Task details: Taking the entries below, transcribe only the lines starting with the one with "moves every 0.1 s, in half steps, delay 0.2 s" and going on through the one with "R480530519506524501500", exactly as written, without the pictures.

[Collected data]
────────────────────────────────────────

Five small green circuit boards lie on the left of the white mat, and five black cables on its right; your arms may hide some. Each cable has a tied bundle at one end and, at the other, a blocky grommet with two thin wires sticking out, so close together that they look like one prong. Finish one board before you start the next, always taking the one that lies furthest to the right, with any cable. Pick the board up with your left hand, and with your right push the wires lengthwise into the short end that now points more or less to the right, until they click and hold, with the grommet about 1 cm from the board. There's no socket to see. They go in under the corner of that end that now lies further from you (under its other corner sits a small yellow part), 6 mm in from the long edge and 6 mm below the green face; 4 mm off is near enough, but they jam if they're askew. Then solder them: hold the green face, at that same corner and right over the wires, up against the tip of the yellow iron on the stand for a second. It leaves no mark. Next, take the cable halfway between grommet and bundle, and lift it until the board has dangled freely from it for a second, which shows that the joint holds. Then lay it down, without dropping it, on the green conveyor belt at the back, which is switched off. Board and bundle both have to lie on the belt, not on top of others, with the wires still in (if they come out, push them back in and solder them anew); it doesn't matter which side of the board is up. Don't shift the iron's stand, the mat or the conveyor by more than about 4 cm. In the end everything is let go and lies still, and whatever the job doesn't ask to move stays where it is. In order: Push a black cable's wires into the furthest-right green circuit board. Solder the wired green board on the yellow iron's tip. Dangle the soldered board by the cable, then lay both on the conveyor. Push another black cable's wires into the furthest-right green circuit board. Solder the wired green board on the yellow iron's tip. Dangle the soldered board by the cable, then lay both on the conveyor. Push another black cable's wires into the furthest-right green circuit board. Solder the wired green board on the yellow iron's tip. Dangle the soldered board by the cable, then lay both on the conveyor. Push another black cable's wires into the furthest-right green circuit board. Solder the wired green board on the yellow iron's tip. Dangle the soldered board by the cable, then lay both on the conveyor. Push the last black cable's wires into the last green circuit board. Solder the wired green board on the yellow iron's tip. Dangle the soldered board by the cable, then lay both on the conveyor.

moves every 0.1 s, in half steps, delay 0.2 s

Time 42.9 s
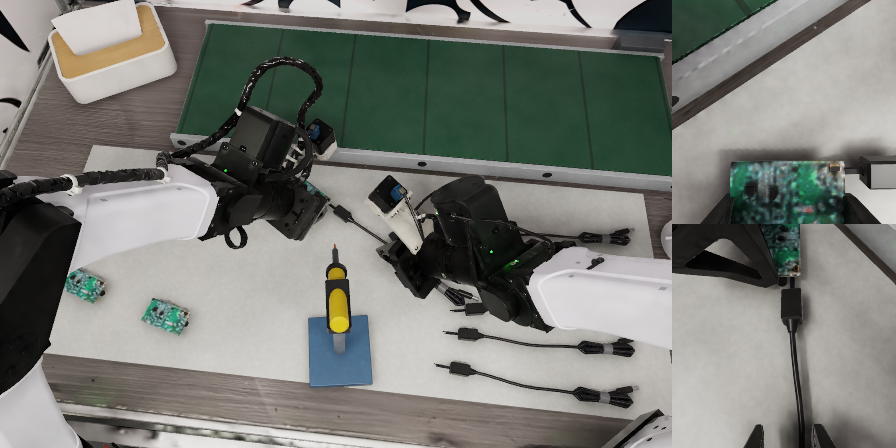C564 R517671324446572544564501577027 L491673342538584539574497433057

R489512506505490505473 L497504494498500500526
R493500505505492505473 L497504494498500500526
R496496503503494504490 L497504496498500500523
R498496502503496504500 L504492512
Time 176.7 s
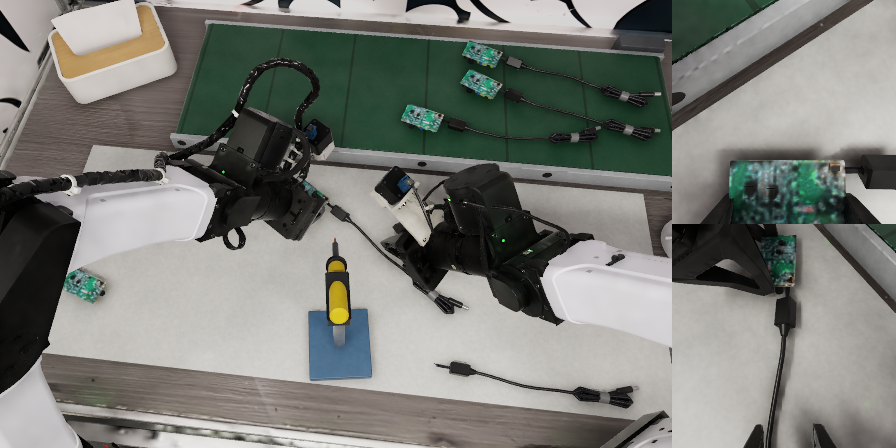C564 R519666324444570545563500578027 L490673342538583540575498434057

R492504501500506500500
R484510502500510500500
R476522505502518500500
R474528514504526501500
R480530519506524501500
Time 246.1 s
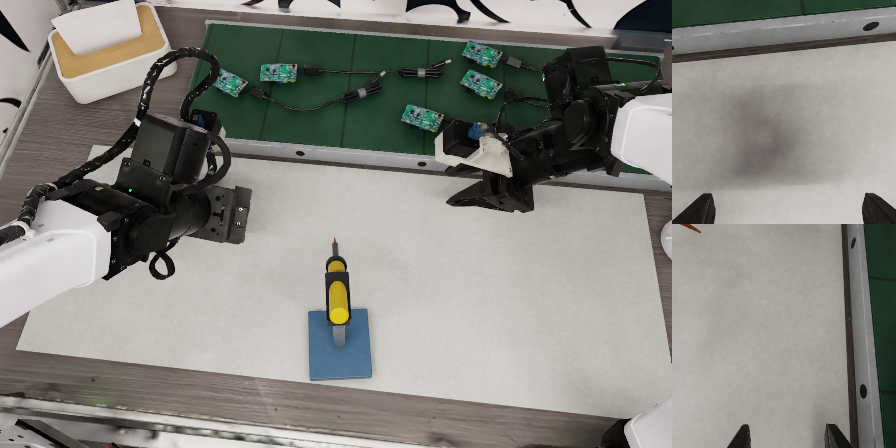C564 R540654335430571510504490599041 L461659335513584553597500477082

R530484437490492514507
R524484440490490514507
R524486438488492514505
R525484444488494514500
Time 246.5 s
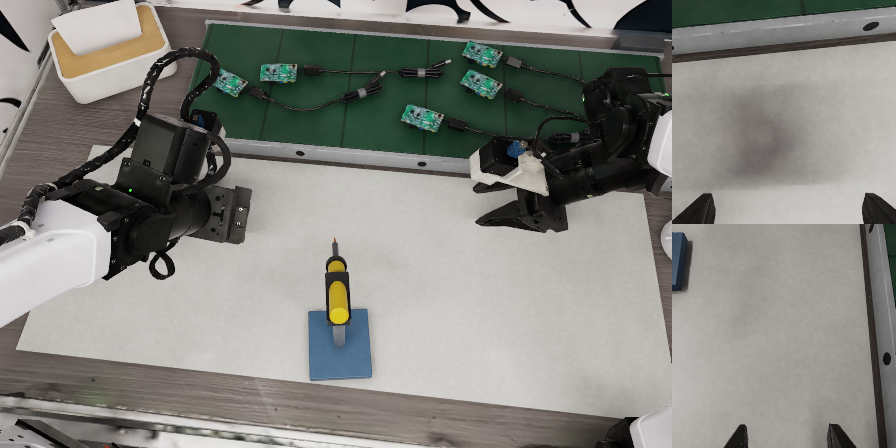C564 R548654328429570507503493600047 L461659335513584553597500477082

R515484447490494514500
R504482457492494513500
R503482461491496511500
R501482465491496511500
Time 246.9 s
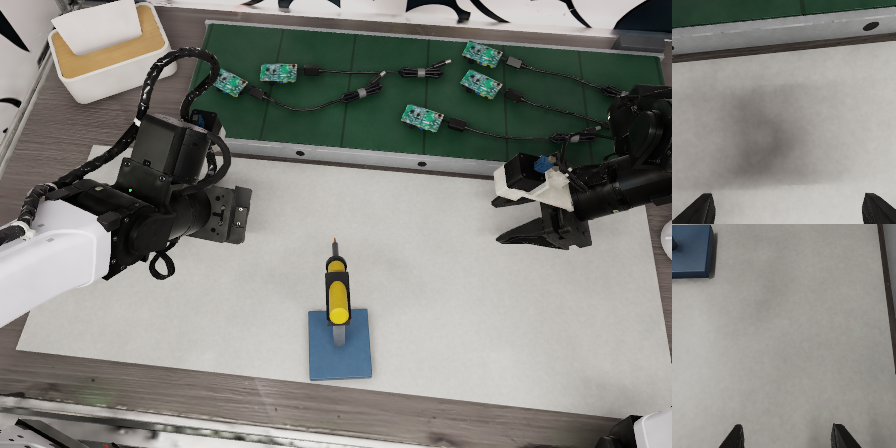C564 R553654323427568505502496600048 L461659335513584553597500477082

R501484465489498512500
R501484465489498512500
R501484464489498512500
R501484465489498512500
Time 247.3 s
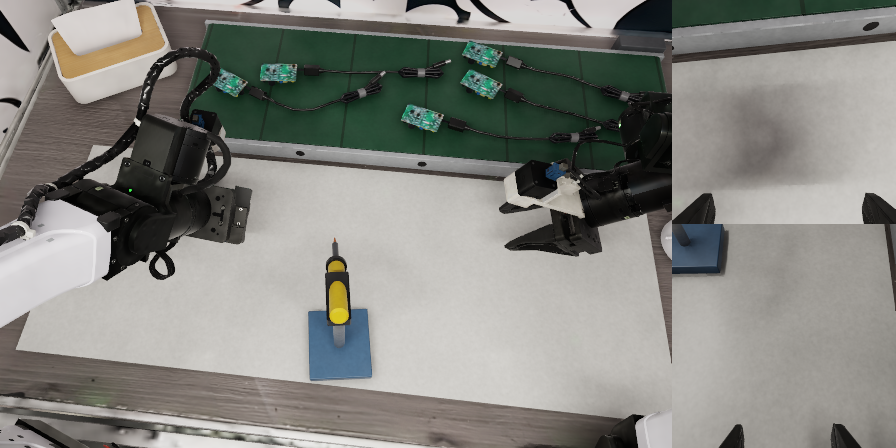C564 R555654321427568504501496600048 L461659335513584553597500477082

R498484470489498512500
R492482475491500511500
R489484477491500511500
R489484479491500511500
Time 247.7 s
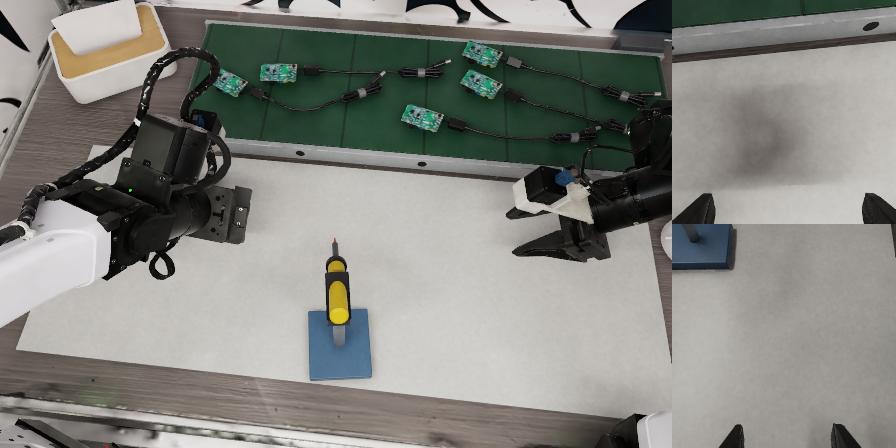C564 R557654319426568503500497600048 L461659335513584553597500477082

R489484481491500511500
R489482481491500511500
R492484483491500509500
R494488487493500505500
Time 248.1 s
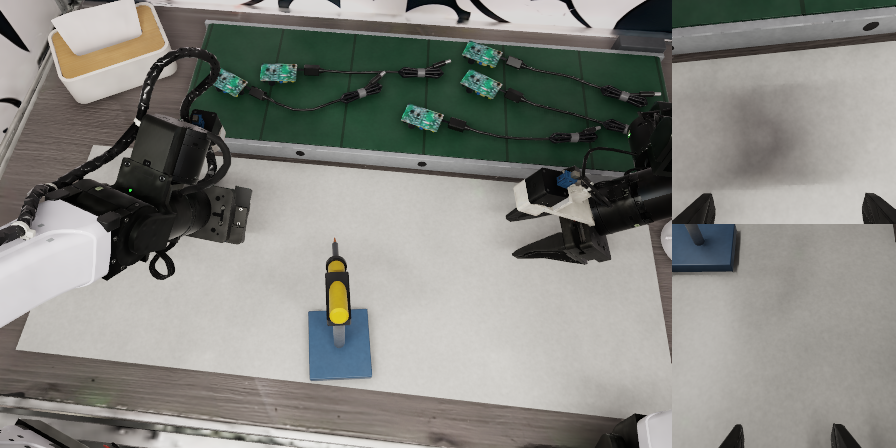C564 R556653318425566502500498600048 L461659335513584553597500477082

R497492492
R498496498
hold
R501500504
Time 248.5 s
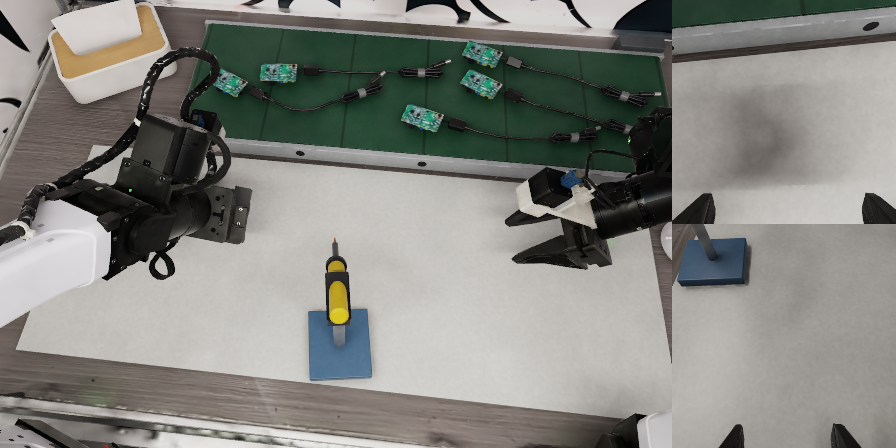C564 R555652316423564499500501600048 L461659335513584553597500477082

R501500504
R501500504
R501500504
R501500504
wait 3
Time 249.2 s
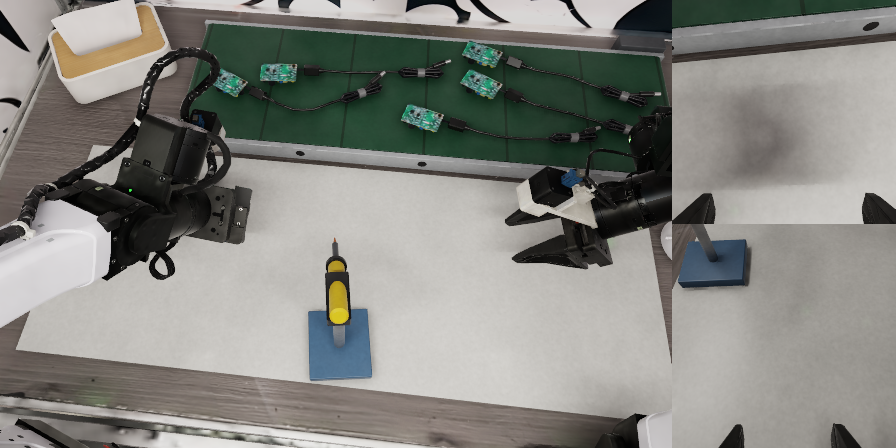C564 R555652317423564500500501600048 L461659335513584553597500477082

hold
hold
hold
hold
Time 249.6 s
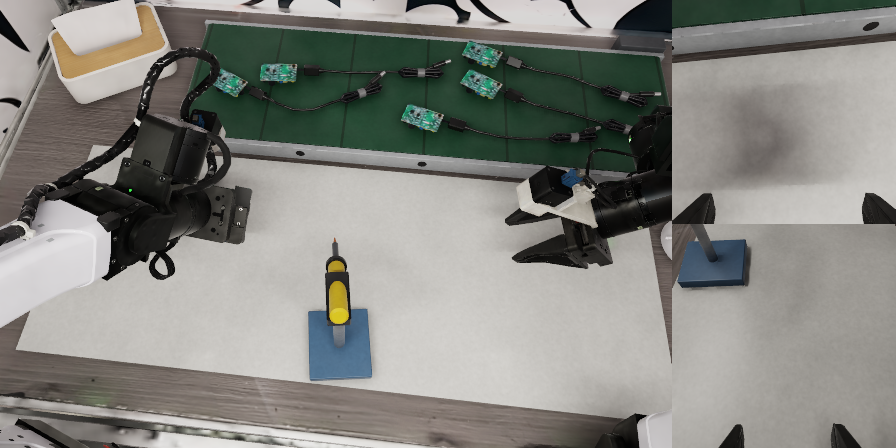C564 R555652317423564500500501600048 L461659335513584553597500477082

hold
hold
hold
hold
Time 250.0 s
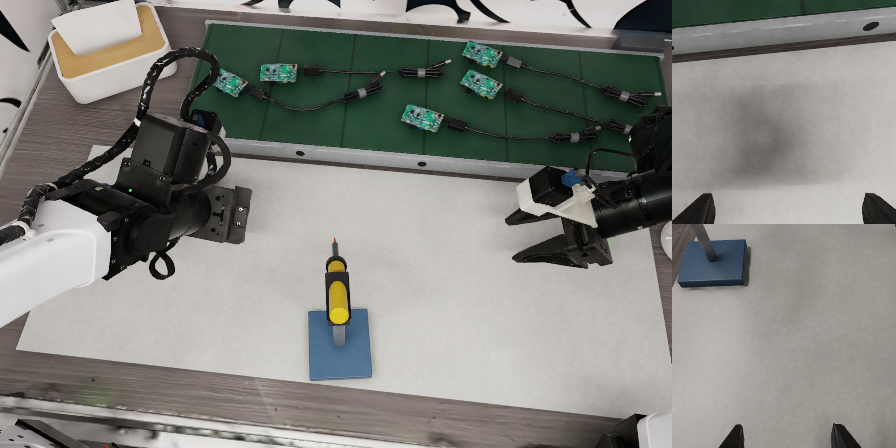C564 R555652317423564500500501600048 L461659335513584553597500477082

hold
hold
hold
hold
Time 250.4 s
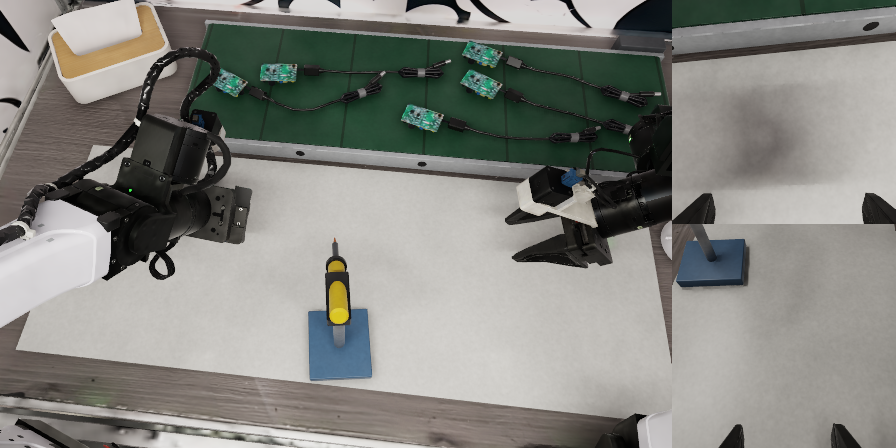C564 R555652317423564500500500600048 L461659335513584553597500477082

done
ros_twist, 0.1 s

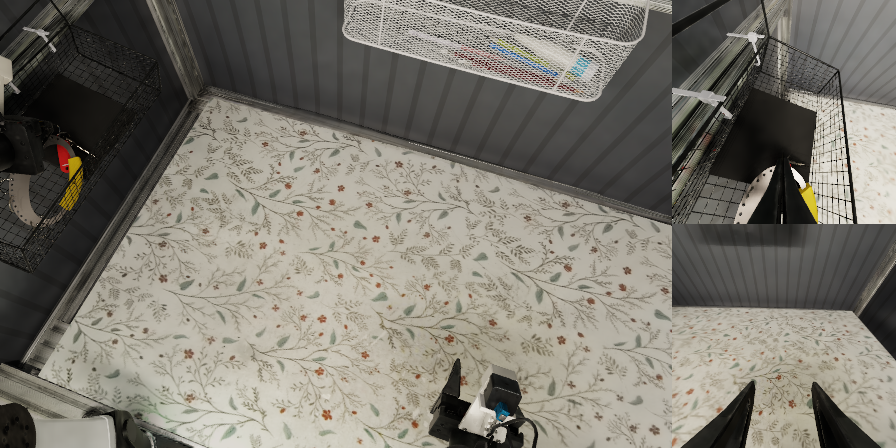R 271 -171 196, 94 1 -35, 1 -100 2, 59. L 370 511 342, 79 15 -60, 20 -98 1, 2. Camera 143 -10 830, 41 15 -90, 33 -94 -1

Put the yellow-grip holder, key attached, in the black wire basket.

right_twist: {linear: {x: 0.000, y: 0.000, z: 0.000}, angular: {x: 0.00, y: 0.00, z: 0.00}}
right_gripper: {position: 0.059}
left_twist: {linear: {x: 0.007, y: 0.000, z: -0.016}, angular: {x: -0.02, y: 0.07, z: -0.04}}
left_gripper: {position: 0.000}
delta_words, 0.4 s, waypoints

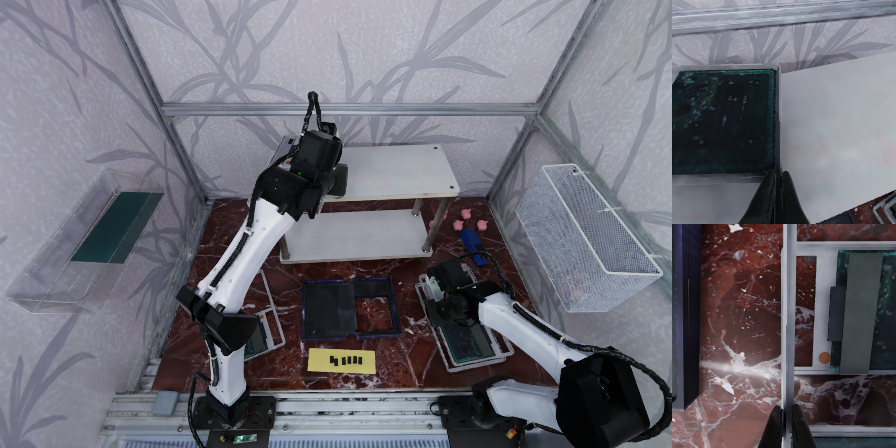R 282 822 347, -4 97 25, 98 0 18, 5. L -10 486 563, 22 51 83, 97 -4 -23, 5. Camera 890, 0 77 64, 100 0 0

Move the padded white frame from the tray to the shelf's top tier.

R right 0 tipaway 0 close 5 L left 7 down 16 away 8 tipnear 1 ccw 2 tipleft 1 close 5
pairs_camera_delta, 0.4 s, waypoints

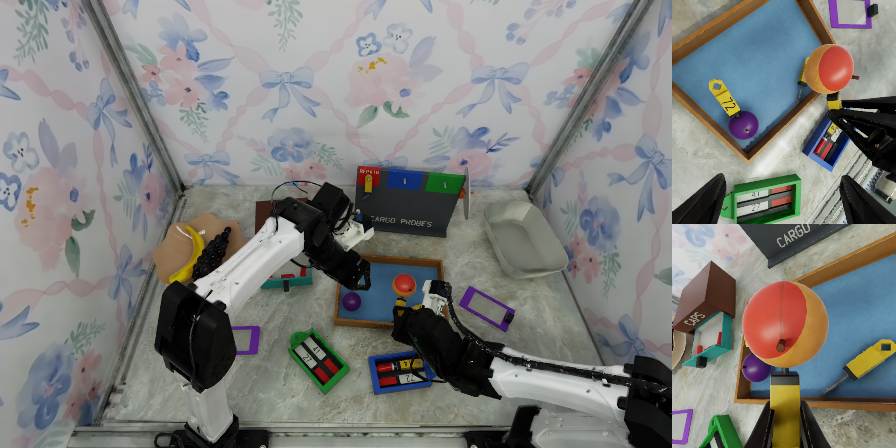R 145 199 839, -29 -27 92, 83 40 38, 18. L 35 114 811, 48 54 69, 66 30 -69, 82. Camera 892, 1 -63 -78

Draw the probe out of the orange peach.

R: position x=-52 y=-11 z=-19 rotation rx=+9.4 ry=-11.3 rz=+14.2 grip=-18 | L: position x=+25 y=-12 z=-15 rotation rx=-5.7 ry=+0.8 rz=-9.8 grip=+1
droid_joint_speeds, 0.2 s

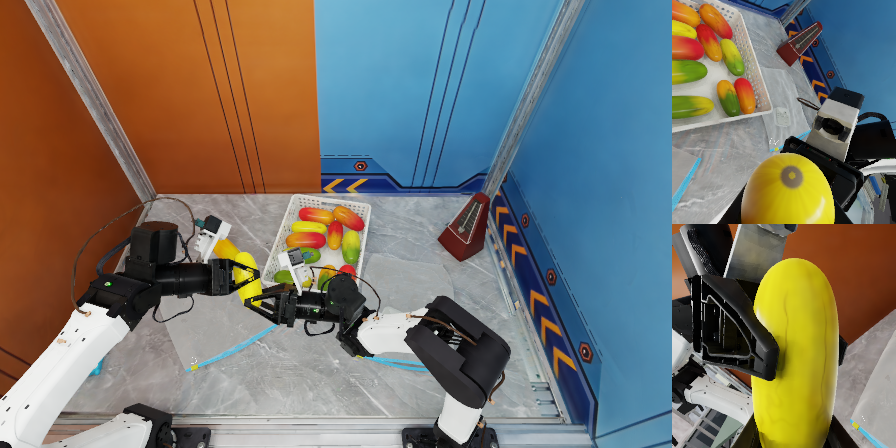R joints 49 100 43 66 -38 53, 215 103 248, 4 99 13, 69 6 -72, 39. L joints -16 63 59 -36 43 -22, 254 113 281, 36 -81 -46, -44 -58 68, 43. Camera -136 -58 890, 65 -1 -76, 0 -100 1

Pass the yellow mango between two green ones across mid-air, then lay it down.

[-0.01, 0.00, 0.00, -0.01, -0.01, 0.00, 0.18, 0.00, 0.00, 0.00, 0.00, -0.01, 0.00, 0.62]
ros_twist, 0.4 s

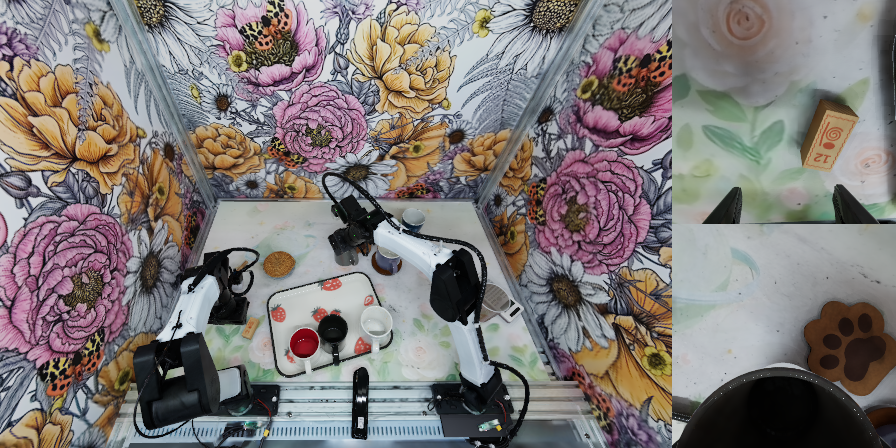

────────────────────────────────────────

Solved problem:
moves every 0.1 s, in half steps, delay 0.2 s

Time 42.9 s
C564 R517671324446572544564501577027 L491673342538584539574497433057

R489512506505490505473 L497504494498500500526
R493500505505492505473 L497504494498500500526
R496496503503494504490 L497504496498500500523
R498496502503496504500 L504492512
Time 176.7 s
C564 R519666324444570545563500578027 L490673342538583540575498434057

R492504501500506500500
R484510502500510500500
R476522505502518500500
R474528514504526501500
R480530519506524501500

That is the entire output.